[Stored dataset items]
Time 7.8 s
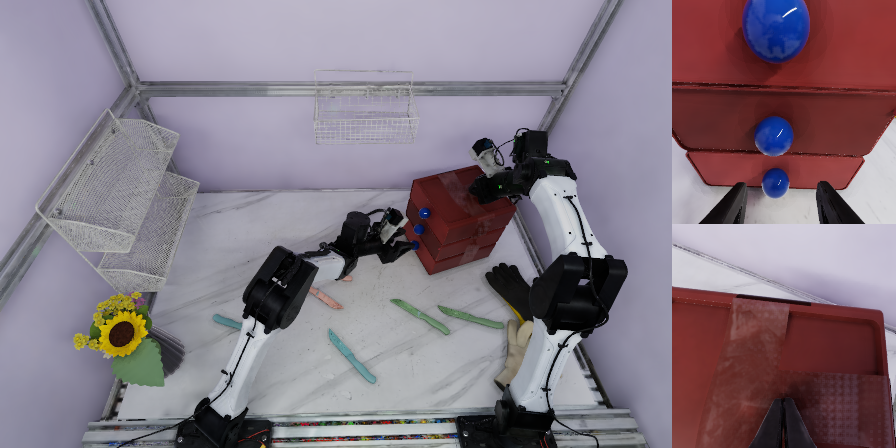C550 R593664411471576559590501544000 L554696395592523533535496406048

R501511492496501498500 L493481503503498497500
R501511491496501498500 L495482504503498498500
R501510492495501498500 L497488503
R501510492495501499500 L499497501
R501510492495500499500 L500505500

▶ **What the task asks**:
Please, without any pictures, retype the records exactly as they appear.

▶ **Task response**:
Time 7.8 s
C550 R593664411471576559590501544000 L554696395592523533535496406048

R501511492496501498500 L493481503503498497500
R501511491496501498500 L495482504503498498500
R501510492495501498500 L497488503
R501510492495501499500 L499497501
R501510492495500499500 L500505500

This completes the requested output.